Anadolu halkının Şaman geleneklerine bağlı kalmış, onları daha da geliştirmiş güzelim gerçekten uygar insanlarından biriydi Nejat Birdoğan; ben öteden beri düşünürüm, insanlık ataerkil-anamalcı düzensizlikten kurtulup kalıcı olarak uygarlaşmak istiyorsa, ışığı, Alevilerin getirdiği yerden öteye taşımak zorundadır.
Kitabın sonuna, sevgili Bir-Doğan’ın gömütüne işlenmiş bir deyişine almışlar: Tecelli Gününde.
Tecelli gününde, cem meydanında / Dönmem deyip pir eteğin tutan var. / Bin parça görünen Bir’in şanında / Dünya malın değer değmez satan var.
Ferhat dağı deldi Şirin elinden / Gerçeğe varılır pirin elinden / Gülistan içinde harın elinden / Değirmen kurup da dert öğüten var.
Kün emrini verip üryan eyleyen / Dönüp kendi kendin seyran eyleyen / Cemale cemali hayran eyleyen / Ak devede kendini yük tutan var.
Sadık olan bulur dost harabını/ Yeter ki doldursun gönül kabını / Vuslat mezesiyle şarabını / Hü çekip de yudum yudum yutan var.

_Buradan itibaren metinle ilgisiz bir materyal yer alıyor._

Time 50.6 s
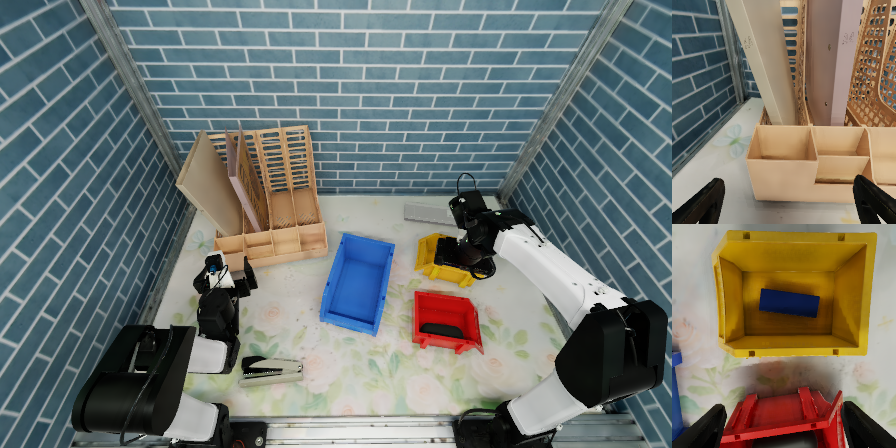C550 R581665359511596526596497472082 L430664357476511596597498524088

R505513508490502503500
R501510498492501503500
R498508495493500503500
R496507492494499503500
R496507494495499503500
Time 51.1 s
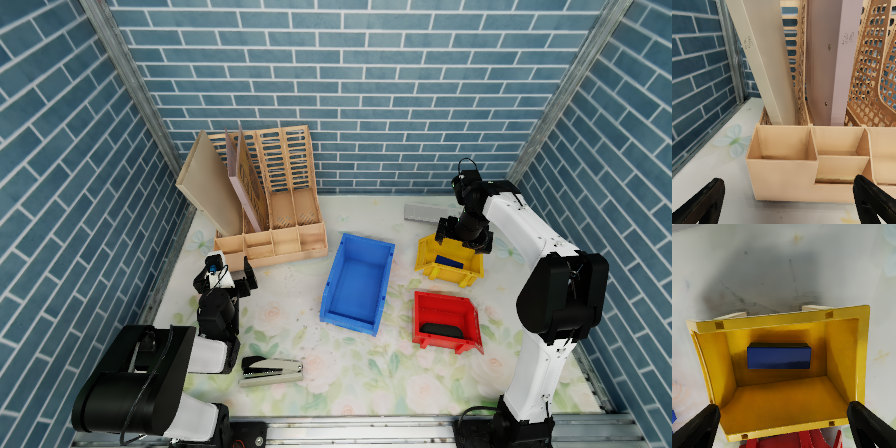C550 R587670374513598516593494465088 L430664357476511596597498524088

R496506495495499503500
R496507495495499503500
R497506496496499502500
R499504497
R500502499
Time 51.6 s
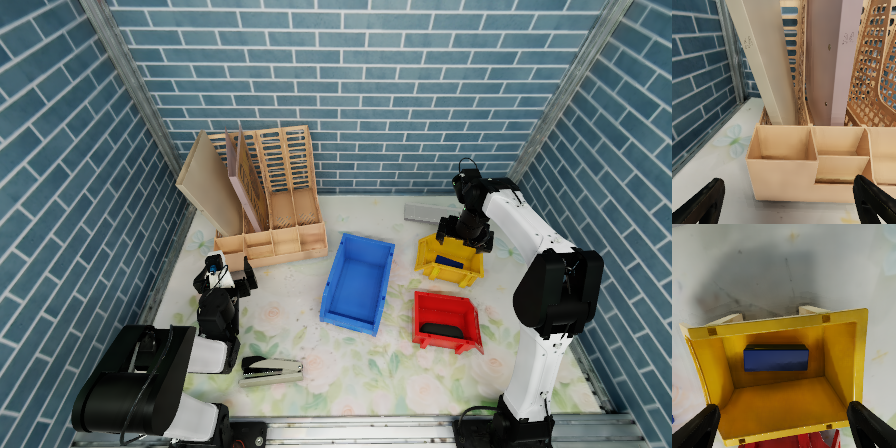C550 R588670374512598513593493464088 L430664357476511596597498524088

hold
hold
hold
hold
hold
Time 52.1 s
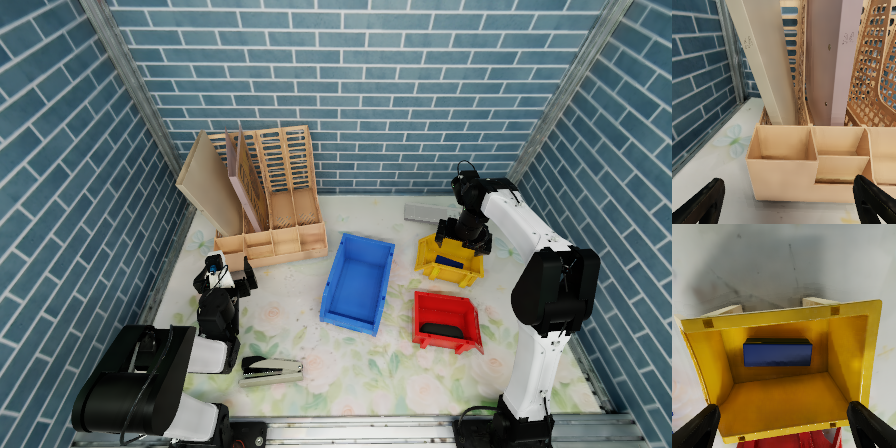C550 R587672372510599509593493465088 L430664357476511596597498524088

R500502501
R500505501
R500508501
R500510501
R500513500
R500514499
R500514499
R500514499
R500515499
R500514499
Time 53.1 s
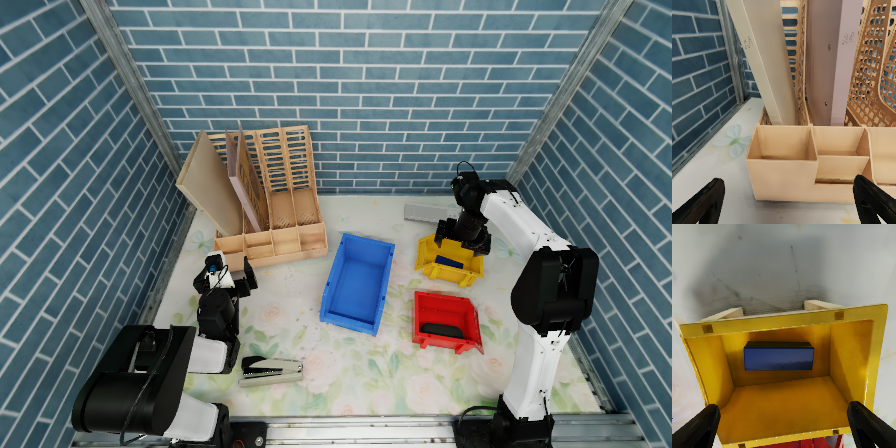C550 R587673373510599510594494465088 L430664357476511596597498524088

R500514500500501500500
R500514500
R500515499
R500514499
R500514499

Gökyüzünde bulut mudur, kuş mudur? / Bakın, dostun hatırcığı hoş mudur? /Sorar isen gönül evi boş mudur? /Cevri derler bir köşede yatan var.
Biliyorsunuz, Eflâtun’dan bu yana, yalnız düşünlerin ölümsüz olduğuna inanır insanlar; bugün de, insan kardeşlerinin iyiliğini, mutluluğunu, esenliğini isteyenler arasından bir Kübalı, Fidel Castro, belki uzayda dolaşan bilgelikten pay aldığı için, dünyamızı kasıp kavuran soygunculara, talancılara, yıkıcılara karşı, “ellerindeki silahlar ne denli gelişmiş, hünerli olursa olsun, düşünlerin onlardan çok daha önemli ve etkili olduğu konusundaki köklü inancımız sarsılmadan sürüyor” diyebilmektedir.
O yüzden, bütün inancımla, sevgimle Halk Âşığı Cevri’ye Ruhi Su sesiyle, Gülyüzlüm, Merhaba!